PolyEval can freely integrate hundreds of large language models for evaluation through UnionLLM, and it also uses LangChain for embedding models.
For example, if you need to use OpenAI's gpt-4o model when calling the Faithfulness evaluator, you can configure it as follows:
kwargs = {}
kwargs[`llm`] = {`provider`: `openai`, `model`: `gpt-4o`, `temperature`: 0.0}
eval_results = evaluate(dataset, [faithfulness], "en", **kwargs)
If you switch to a model provided by Anthropic, you only need to update the dictionary to:
kwargs = {}
kwargs[`llm`] = {`provider`: `anthropic`, `model`: `claude-3-orpus`, `temperature`: 0.0}
eval_results = evaluate(dataset, [faithfulness], "en", **kwargs)

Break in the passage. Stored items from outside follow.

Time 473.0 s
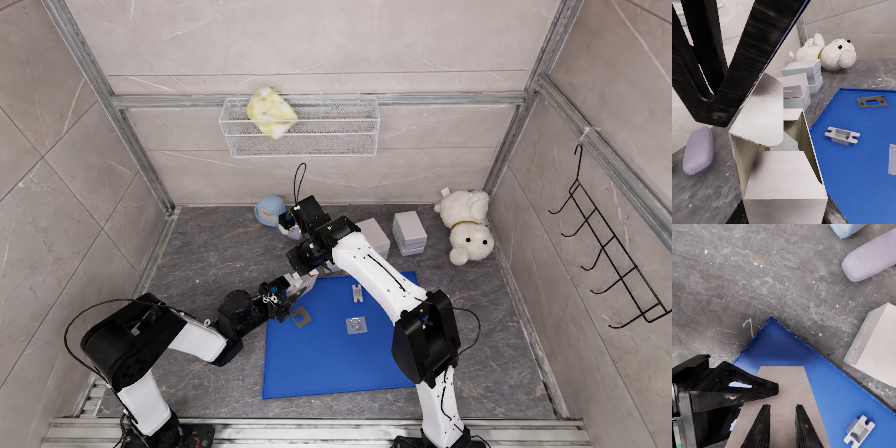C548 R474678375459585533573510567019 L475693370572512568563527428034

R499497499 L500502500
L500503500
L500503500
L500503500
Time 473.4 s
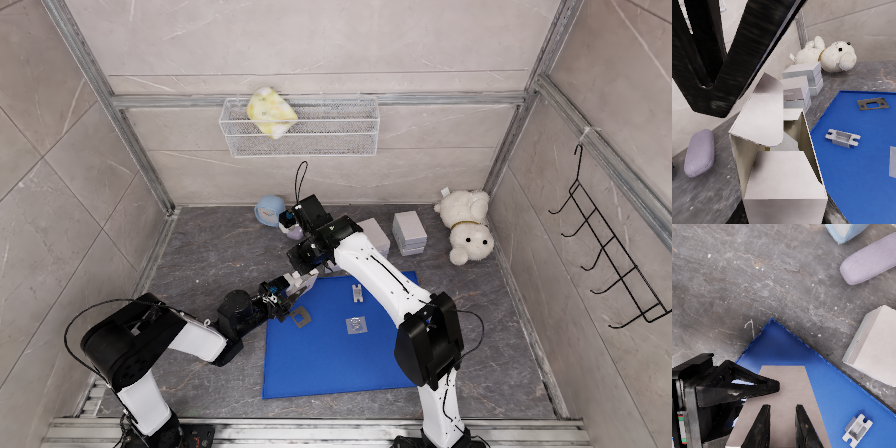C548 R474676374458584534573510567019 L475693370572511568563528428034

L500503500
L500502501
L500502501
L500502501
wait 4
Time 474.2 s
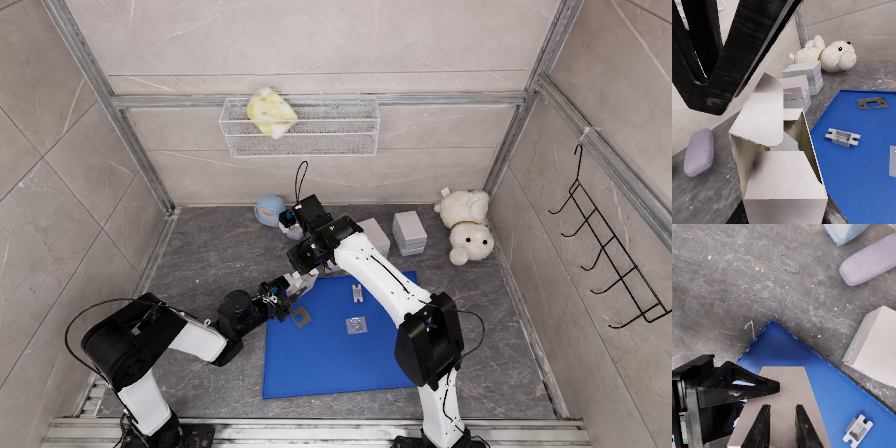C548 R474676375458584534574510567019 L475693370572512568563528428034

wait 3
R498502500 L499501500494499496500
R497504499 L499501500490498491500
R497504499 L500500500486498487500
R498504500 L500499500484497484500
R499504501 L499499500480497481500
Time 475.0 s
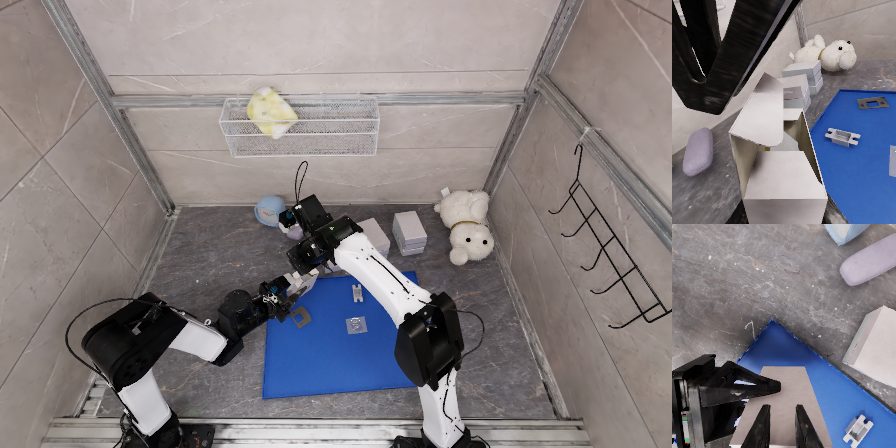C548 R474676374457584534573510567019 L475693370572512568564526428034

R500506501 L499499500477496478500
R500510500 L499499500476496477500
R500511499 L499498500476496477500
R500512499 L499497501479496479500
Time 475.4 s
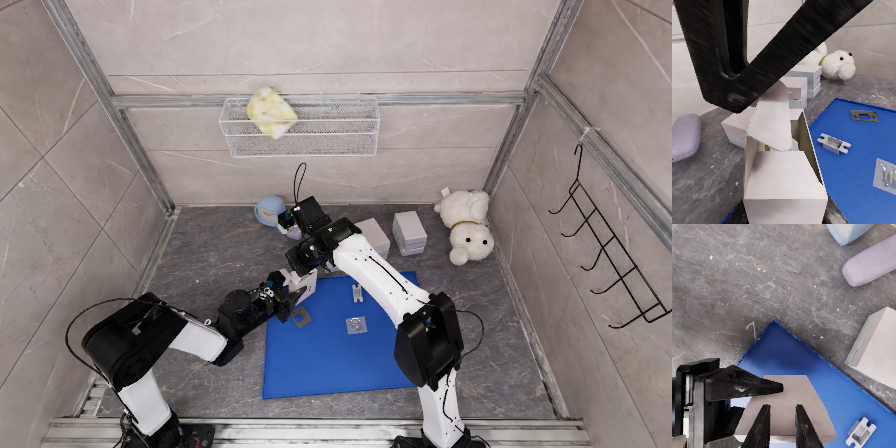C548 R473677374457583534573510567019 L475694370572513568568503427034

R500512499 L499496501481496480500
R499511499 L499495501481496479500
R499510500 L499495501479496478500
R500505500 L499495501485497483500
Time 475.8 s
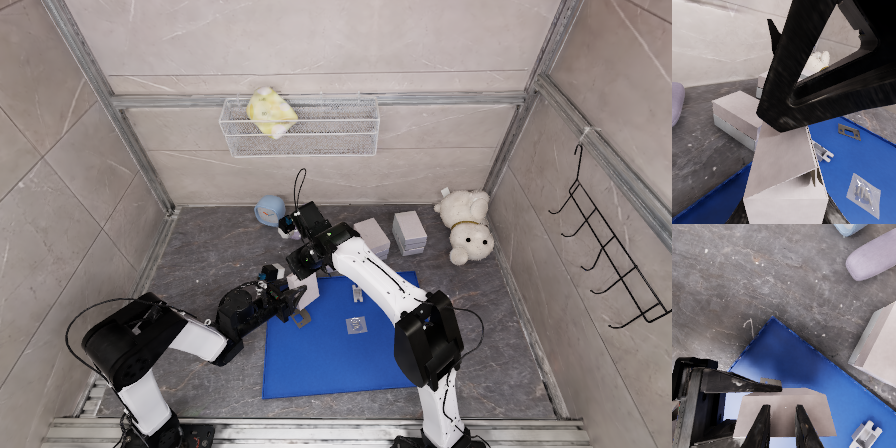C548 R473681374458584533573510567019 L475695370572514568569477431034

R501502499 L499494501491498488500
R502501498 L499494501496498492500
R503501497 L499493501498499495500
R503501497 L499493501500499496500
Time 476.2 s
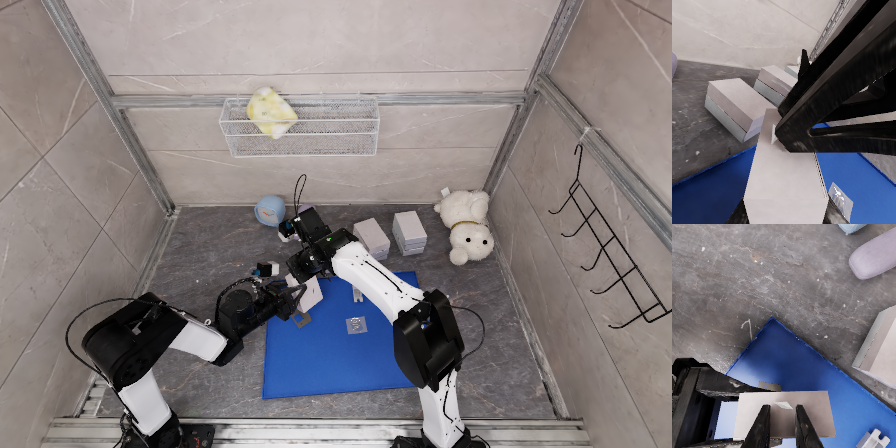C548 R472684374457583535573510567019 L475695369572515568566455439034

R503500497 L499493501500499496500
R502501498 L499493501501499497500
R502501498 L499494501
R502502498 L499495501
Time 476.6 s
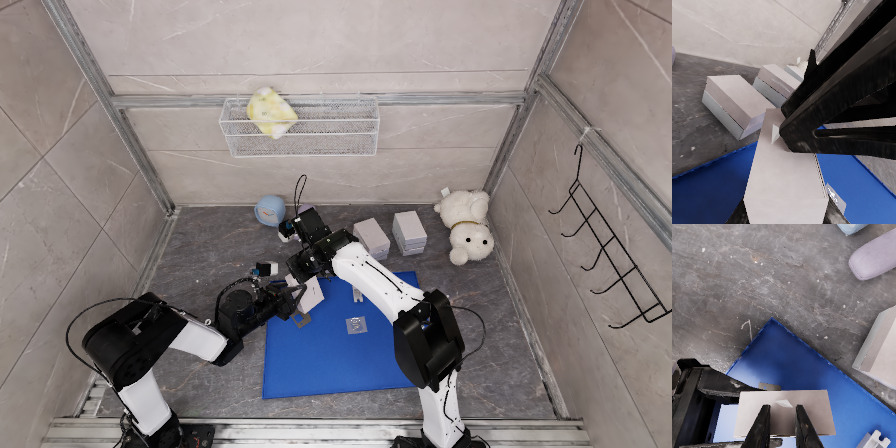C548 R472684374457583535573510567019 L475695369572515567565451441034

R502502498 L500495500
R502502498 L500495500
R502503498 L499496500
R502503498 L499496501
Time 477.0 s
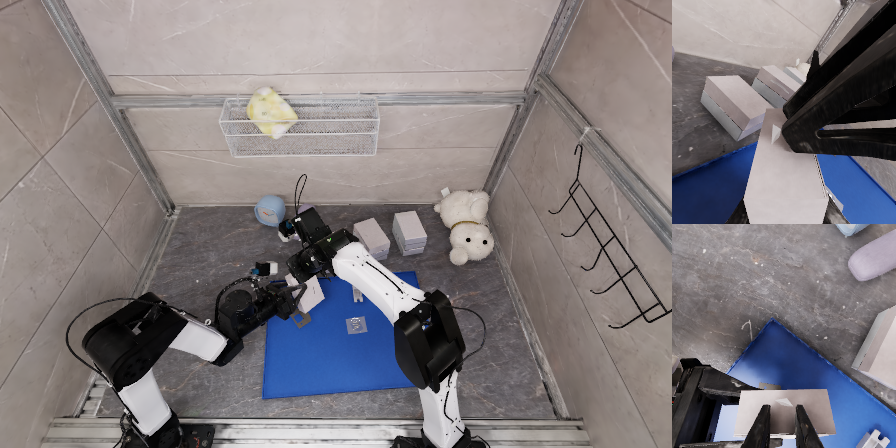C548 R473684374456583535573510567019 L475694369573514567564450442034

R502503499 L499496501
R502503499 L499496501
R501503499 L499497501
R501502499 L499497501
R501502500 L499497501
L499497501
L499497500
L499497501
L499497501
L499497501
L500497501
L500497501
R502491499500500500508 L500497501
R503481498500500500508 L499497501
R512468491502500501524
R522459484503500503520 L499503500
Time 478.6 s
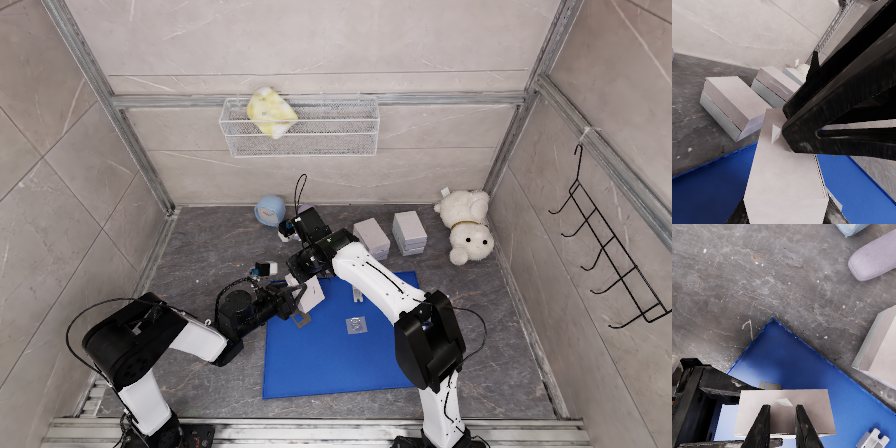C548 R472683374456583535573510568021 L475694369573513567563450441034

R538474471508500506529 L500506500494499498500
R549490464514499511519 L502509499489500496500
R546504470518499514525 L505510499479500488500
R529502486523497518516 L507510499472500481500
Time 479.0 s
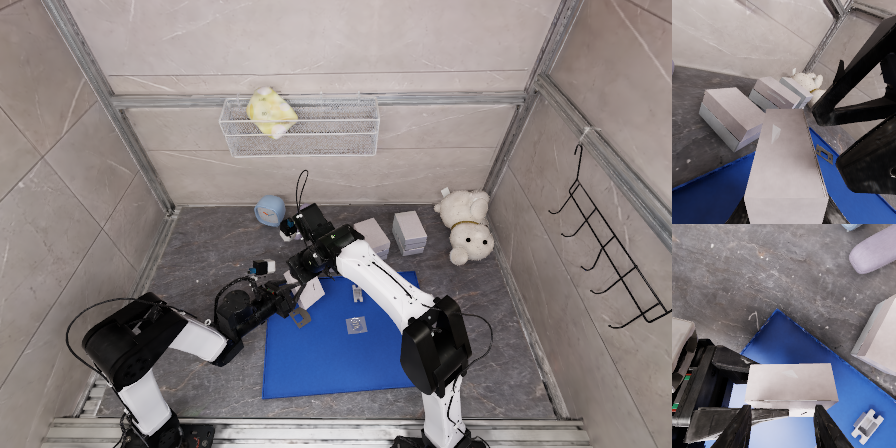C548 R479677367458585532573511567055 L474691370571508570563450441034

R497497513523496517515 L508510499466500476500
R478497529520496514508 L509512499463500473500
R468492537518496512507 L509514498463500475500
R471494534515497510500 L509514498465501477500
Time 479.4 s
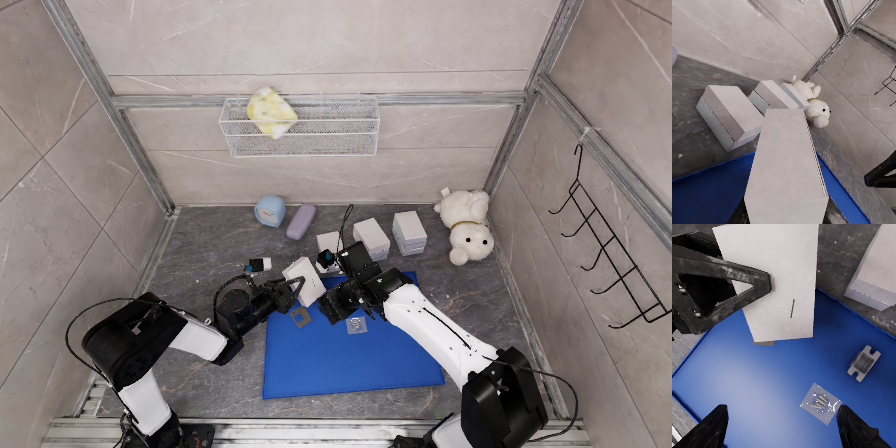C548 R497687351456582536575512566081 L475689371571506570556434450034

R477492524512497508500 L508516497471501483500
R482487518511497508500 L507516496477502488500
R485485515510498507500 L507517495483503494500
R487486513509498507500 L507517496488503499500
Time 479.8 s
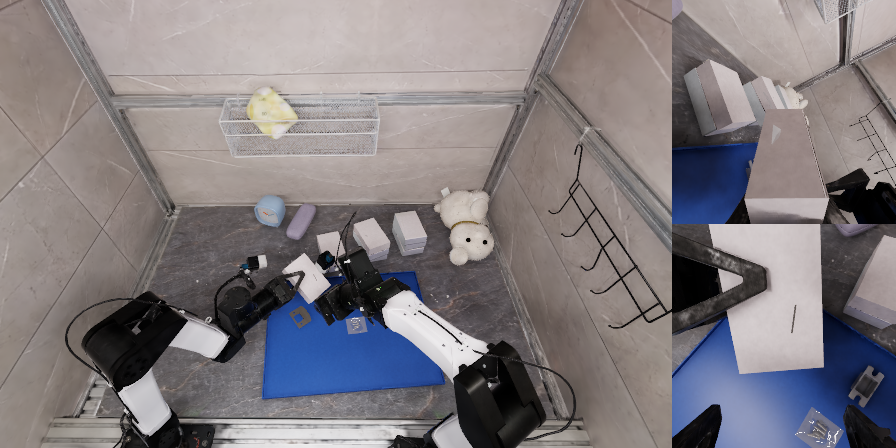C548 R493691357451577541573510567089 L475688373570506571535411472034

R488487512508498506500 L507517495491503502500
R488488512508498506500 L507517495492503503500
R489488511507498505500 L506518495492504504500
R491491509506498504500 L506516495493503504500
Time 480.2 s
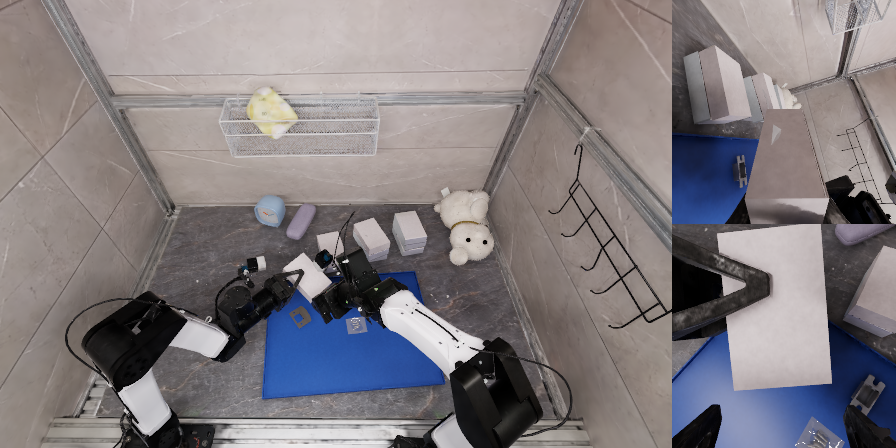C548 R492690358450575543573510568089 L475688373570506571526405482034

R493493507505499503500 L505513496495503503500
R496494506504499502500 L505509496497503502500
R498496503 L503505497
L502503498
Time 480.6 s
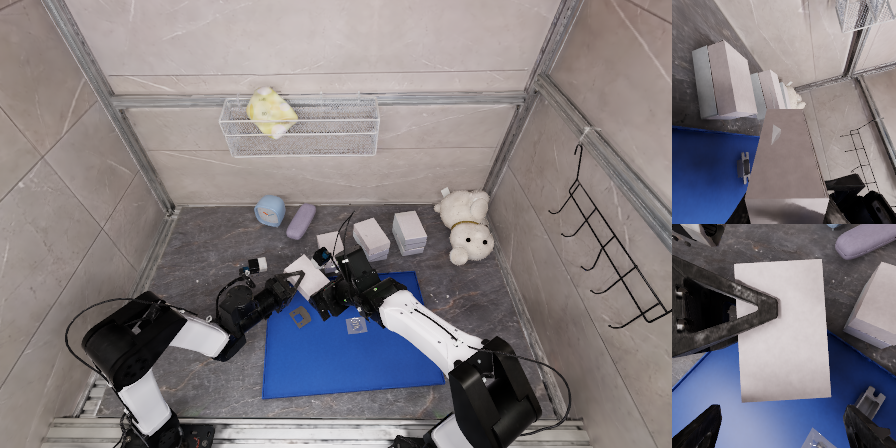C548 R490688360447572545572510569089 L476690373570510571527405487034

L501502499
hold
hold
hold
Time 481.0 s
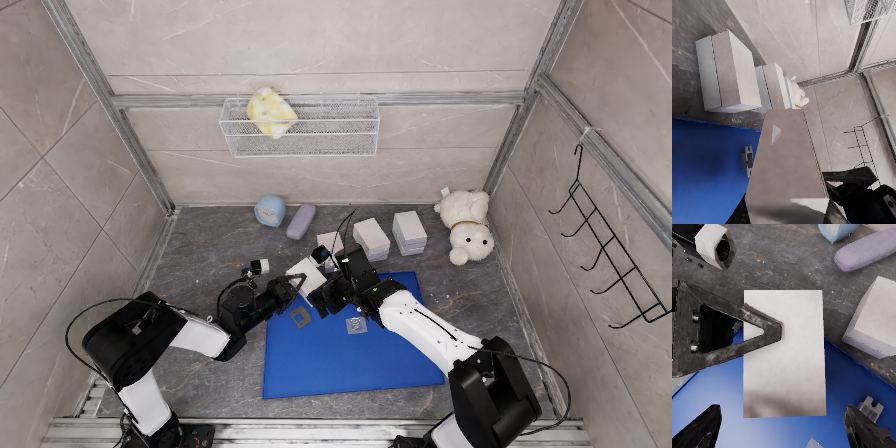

The method for calling various large models through UnionLLM can be referred to: https://github.com/EvalsOne/UnionLLM.
If you need to use an embedding model in the evaluation, you can configure it as follows:
kwargs = {}
kwargs[`embedding`] = {`provider_cls`: `OpenAIEmbeddings`, `model`: `text-embedding-3-large`}
At present, provider_cls
temporarily only supports OpenAIEmbeddings, CohereEmbeddings, and BaichuanTextEmbeddings. Future versions will expand to support more embedding models.
PolyEval offers a series of unit testing scripts that can be tested in batch as follows. You need to install pytest before testing, and set the necessary large model environment variables such as API Key in the script.
pytest tests
Alternatively, you can run a single test (ignoring warnings) as follows:
pytest tests/test_faithfulness.py -W ignore
EvalsOne is a comprehensive solution for evaluating LLM systems. It not only provides a cloud-based evaluation environment where all evaluators in PolyEval can run, but also offers convenient sample management, model calls, visualization of results, and functionality such as iterating evaluations through Forks. Learn more
PolyEval welcomes community participation and contributions. Users can participate in the development of the project by submitting code, improving documentation, providing multilingual prompt templates, or offering new evaluator algorithms. Active community involvement will help continuously enhance the functionality and performance of PolyEval, driving the development of large language model evaluation technology.
During the development of this project, we were inspired by Ragas, OpenAI Evals, and referred to their implementation code and evaluation configurations. We express our deep gratitude here.
If there are any additional sections in need of translation, please let me know!